3. It has bi-partisan support
Tuesday, the bill, sponsored by Sen. Richard Burr (R-NC), with the amendment added by Sen. Susan Collins (R-ME), passed 74-21. The nays were a mix of 14 Democrats, six Republicans and one independent.
"We are at September 10th levels in terms of cyber preparedness," said Sen. Collins. "In light of this continuing state of cyber insecurity, the passage of this bipartisan legislation is a good first step in our effort to bolster our nation’s cyber defenses."
4. Amended CISA may create new regulation
The new provisions introduced by Sen. Collins require the Secretary of Homeland Security to develop a strategy to mitigate risk of catastrophic attacks to critical infrastructure -- "catastrophic" meaning a single attack that would result in 2,500 deaths, or $50 billion in economic damage, or severe degradation of national security. The amendment also requires DHS to conduct assessments of critical infrastructure at greatest risk of catastrophic attack.
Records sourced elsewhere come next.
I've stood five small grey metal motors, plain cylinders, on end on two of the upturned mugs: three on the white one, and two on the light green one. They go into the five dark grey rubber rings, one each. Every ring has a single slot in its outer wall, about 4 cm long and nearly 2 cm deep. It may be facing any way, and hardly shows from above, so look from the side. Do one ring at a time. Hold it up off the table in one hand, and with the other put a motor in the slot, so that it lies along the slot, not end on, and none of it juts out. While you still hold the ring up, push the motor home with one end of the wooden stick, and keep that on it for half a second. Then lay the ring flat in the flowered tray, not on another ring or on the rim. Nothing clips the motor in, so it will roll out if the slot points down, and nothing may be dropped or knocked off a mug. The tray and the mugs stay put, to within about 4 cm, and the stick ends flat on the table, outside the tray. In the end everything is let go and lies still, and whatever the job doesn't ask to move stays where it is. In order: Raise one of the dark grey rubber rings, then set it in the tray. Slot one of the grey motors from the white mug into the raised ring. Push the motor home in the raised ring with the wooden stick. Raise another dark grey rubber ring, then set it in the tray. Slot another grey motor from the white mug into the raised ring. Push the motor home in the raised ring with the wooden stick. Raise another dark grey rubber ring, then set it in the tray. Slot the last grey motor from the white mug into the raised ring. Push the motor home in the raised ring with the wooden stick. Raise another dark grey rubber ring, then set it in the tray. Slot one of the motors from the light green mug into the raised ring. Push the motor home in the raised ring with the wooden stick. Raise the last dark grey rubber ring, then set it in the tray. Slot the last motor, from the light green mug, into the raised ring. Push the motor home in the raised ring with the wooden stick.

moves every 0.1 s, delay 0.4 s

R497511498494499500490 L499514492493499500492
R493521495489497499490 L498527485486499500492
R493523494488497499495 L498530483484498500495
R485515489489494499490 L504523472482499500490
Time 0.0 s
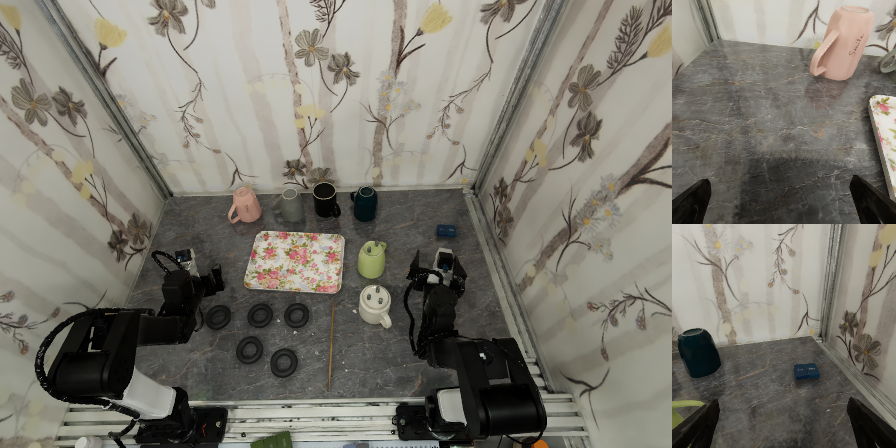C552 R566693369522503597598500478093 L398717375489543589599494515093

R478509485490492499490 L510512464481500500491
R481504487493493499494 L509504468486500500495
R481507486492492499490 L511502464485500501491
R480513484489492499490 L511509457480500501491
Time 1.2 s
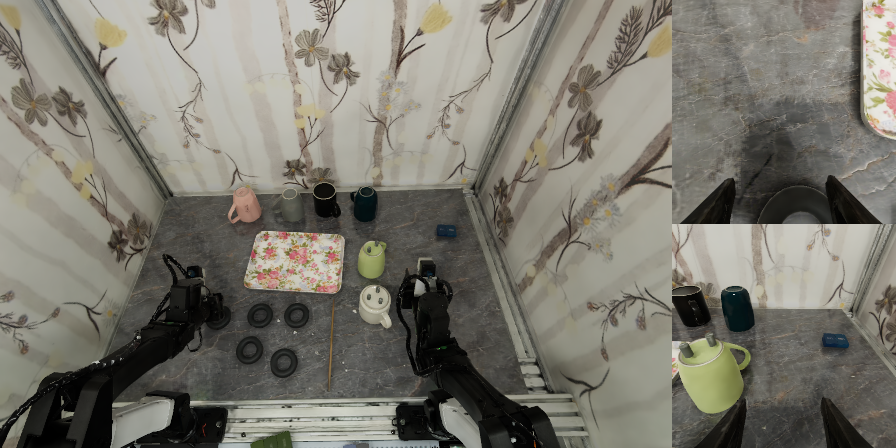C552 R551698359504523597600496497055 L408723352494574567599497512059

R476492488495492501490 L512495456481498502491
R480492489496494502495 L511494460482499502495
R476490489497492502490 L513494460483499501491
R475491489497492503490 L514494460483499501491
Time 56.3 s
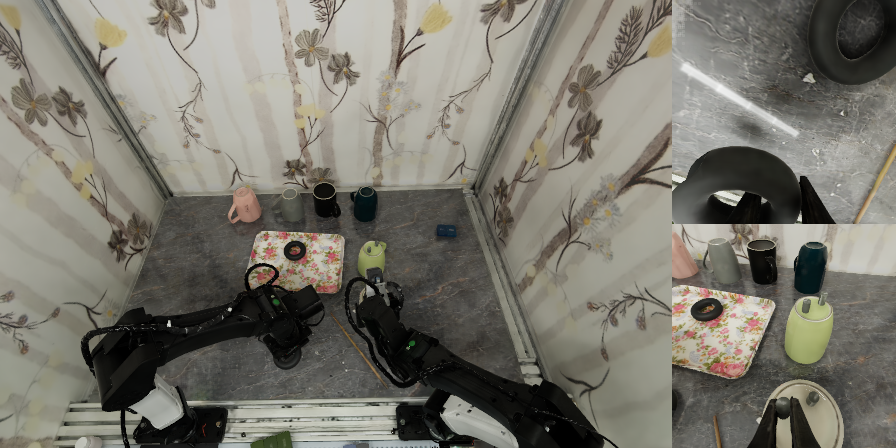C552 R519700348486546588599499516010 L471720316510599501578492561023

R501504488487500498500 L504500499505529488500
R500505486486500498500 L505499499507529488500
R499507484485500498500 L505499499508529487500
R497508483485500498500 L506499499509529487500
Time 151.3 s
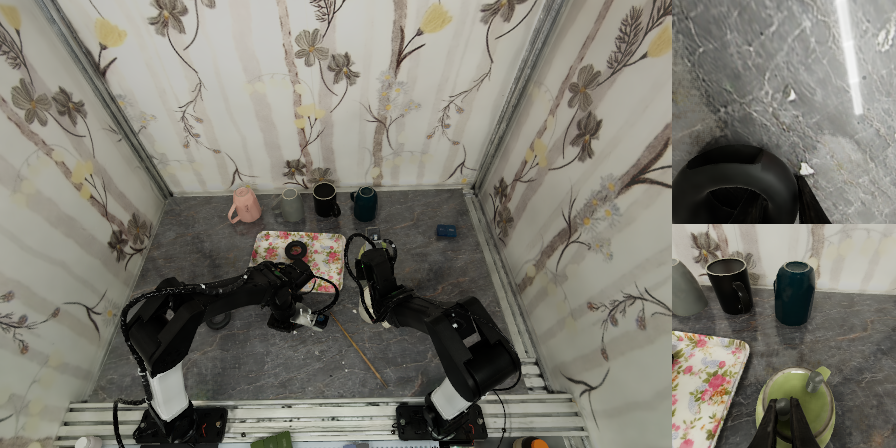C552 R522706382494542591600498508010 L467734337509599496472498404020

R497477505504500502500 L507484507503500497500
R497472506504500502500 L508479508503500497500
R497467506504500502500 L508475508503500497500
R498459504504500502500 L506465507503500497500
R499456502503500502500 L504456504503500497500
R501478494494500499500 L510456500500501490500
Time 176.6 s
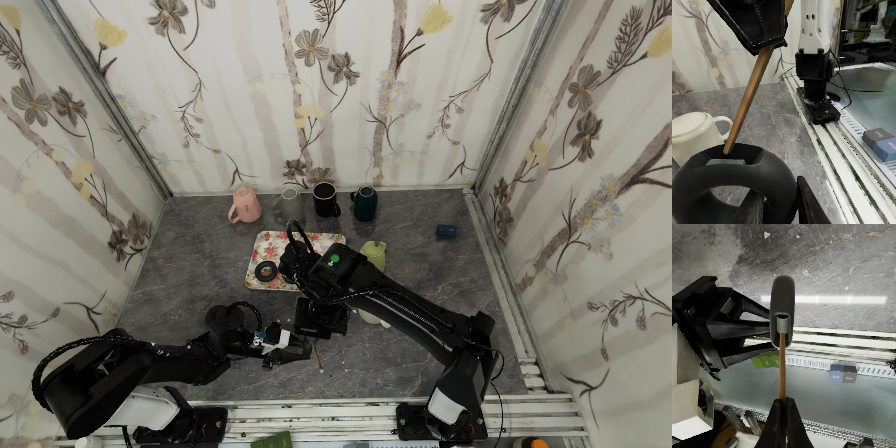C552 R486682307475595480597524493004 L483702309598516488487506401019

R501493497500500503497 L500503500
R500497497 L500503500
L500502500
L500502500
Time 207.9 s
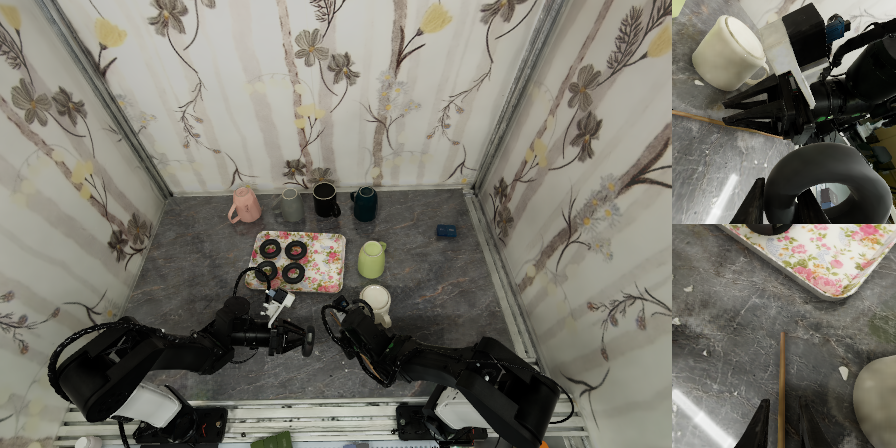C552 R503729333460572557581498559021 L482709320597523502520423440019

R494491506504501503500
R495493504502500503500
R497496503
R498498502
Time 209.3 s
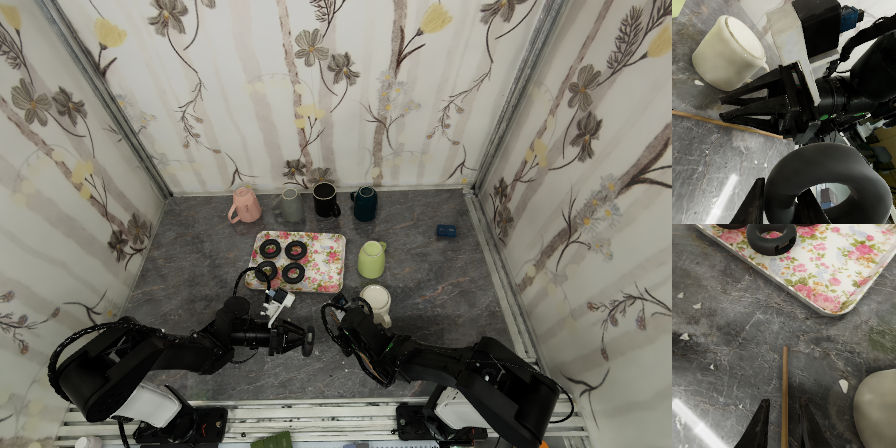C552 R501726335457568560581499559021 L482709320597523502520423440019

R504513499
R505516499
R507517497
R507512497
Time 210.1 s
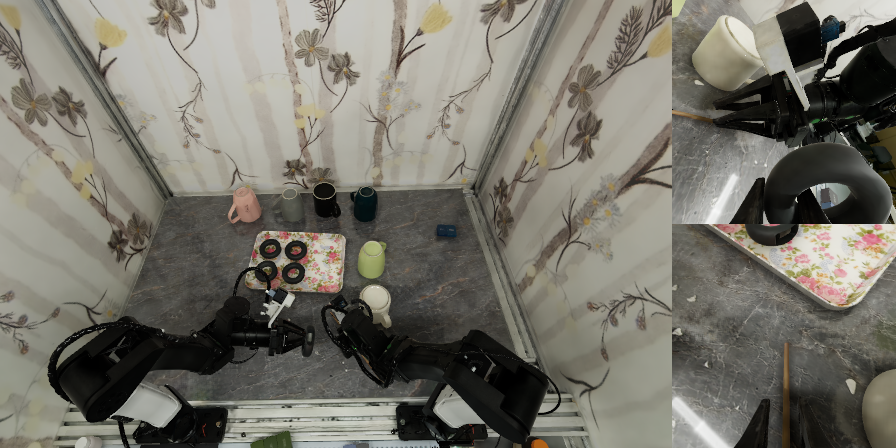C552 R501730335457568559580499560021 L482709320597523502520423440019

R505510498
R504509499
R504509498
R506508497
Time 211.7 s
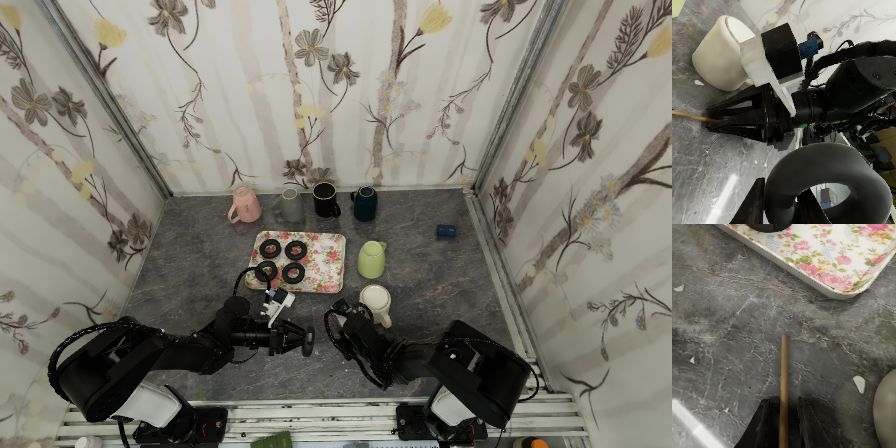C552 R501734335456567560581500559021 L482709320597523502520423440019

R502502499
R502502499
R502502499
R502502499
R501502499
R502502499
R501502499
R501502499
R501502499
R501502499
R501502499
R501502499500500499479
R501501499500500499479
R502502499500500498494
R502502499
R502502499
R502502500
The American Bankers Association applauded the passage of CISA, but expressed concerns about the new amendment, stating "allowing DHS to create cybersecurity standards for critical infrastructure that would have the practical impact of regulation is unnecessary and harmful."
5. It might injure trade and information-sharing across borders
The National Retail Federation, the Retail Industry Leaders Association, and the U.S. Chamber of Commerce all support CISA. Yet could enhanced sharing of information between private businesses and the U.S. government cause entities in other countries to avoid doing business with -- or sharing threat intelligence with -- American businesses?
According to Yorgen Edholm, CEO of Accellion -- a private cloud services provider that, coincidentally, counts the U.S. Senate among its customers -- "Passage of the Cybersecurity Information Sharing Act isn’t just troubling from a privacy perspective, it’s troubling from an economic perspective as well. CISA is just the latest in a long list of legislations that are stifling trans-Atlantic information sharing, including the recent invalidation of Safe Harbor agreements. If lawmakers continue to discourage international organizations from doing business with US firms, while also intruding on the privacy rights of citizens, they run the risk of jeopardizing the health of the technology sector.”
Regardless of whether CISA is signed into law, Carl Herberger, a former U.S. Air Force officer at the Pentago and current vice-president of Security Solutions at Radware says that the country needs a privacy law -- not just to protect citizens' privacy, but to protect the economy.
"Without a law governing the human aspect of privacy, people will continue to steal, borrow and monetize this valuable asset until it no longer holds meaning," says Herberger. "Delay of national privacy legislation is directly related to financial loss and national economic competitiveness. Financial institutions will be the great bearers of these costs as consumers demand to have their institutions restitute their damages."